JAKARTA - Le coordinateur du Front de la jeunesse indonésiaise, Fauzan Ohorella, estime que la menace présumée contre le chef de la police, le general de police Listyo Sigit Prabowo, doit faire l’objet d’une attention grave de la part de l’Etat.
Selon lui, si une tentative d’intimidation des dirigeants de la police a effectivement eu lieu dans le cadre du traitement de divers cas de corruption, cette action ne menace pas seulement la sécurité des agents de l’ordre, mais peut également affaiblir la crédibilité de l’État et la primauté du droit.
« L’État ne doit pas être vaincu par quiconque tente d’intimider les agents de l’ordre. Si la menace présumée contre le chef de la police est vraie, la police doit l’enquêter de manière approfondie, révéler les acteurs intellectuels et les parties impliquées, et la rendre publique », a déclaré Fauzan dans son déclaration, vendredi 7 août.
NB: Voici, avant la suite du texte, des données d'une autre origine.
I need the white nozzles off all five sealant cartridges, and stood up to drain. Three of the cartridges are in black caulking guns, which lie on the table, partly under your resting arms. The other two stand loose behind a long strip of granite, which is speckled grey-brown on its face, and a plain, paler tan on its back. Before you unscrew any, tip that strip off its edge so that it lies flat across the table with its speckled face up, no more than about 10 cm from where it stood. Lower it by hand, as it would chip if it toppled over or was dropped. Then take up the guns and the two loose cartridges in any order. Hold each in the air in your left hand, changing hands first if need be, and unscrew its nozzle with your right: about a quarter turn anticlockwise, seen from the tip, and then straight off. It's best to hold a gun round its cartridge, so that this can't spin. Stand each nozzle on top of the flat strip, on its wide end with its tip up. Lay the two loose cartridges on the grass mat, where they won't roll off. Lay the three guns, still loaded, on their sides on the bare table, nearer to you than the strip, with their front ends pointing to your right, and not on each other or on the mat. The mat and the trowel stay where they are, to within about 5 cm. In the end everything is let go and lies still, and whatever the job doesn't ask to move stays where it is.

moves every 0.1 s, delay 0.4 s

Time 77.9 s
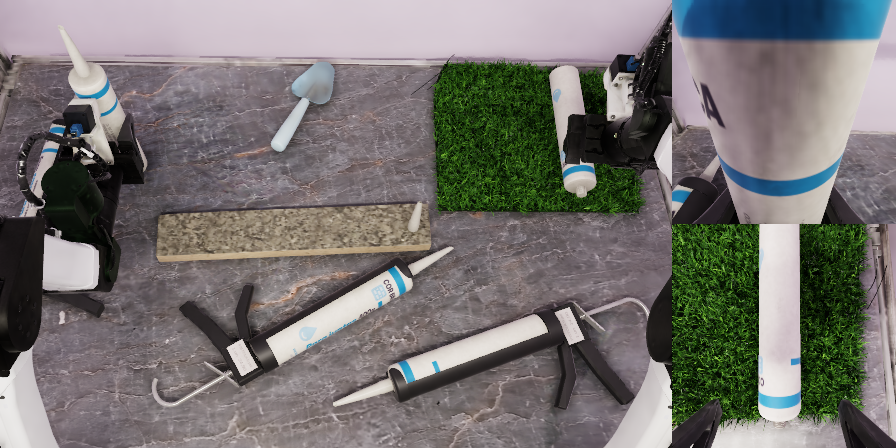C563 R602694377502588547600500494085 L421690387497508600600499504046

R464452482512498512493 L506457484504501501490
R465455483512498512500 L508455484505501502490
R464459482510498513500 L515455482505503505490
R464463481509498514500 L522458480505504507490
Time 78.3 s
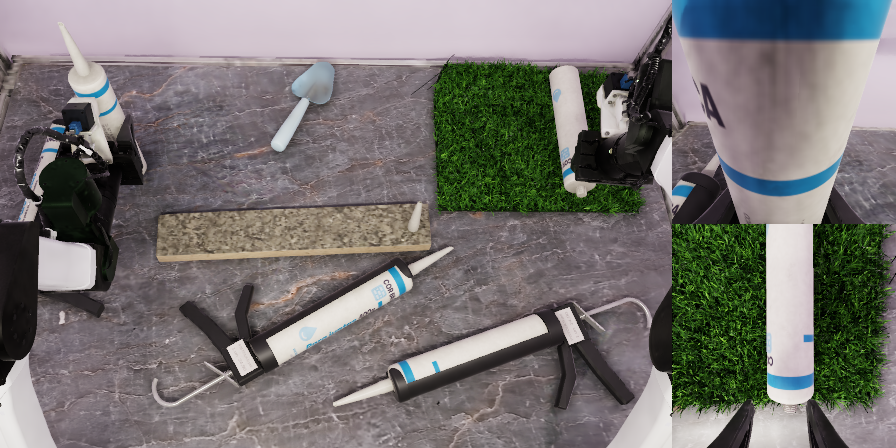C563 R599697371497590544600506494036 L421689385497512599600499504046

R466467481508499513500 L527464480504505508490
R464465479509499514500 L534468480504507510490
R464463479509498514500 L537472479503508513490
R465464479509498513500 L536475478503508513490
Il estime que la confiance du public dans les institutions de l’ordre public ne peut être maintenue que si chaque affaire de corruption est traitée de manière professionnelle, indépendante, transparente et sans discrimination.
Selon lui, les diverses allégations qui se sont développées concernant le traitement des affaires impliquant l’ancien procureur général adjoint pour les crimes particuliers (Jampidsus), Febrie Adriansyah, doivent être résolues par le biais d’un processus juridique basé sur des preuves et résponsibles.
« Ne laisse pas l’impression que la loi n’a peur que de certains auteurs, tandis que les autres parties soupçonnées d’avoir des liens n’ont jamais été examinées. Le procureur doit prouver au public que la lutte contre la corruption n’est pas subordonnée au poste, aux relations de pouvoir ou aux intérêts politiques », a-t-il déclaré.
Fauzan a découragé le procureur général à enquêter de manière approfondie sur toute allerée d’infraction au crime de corruption ou de crime de blanchiment d’argent se rapportant à cette affaire si elle est épaulerée par des preuves suffisantes. Selon lui, il ne doit y avoir aucune partie qui réceive une traitement spécial dans le procès d’application de la loi.
« La suprématie de la loi doit s’appuyer sur tous les intérêts. Si des preuves répondent aux dispositions de la loi, quiconque doit être traité sans exception. C’est le moment pour le ministère public de montrer que le principe de l’égalité devant la loi est vraiment appliqué, pas seulement un slogan », a déclaré Fauzan.
En outre, Fauzan a déclaré que les forces de l’ordre devaient examiner toutes les informations et aspirations de la communauté qui se développent, y compris les discussions publiques sur la figure ayant les initiales « SS ». Cependant, il a insisté sur le fait que toutes ces informations devaient être professionnellement verifiées et ne pouvaient servir de base à des mesures de répression que si elles étaient soutenues par des preuves équitables.
« Le public a le droit d’obtenir une certitude juridique. Par conséquent, toutes les informations pertinentes doivent être testées objectivement par le même mécanisme juridique, et ne pas être laissées à l’abandon. La transparence et la responsabilisation sont la clé pour rétablir la confiance du public dans les institutions de l’égidéré », a conclu Fauzan.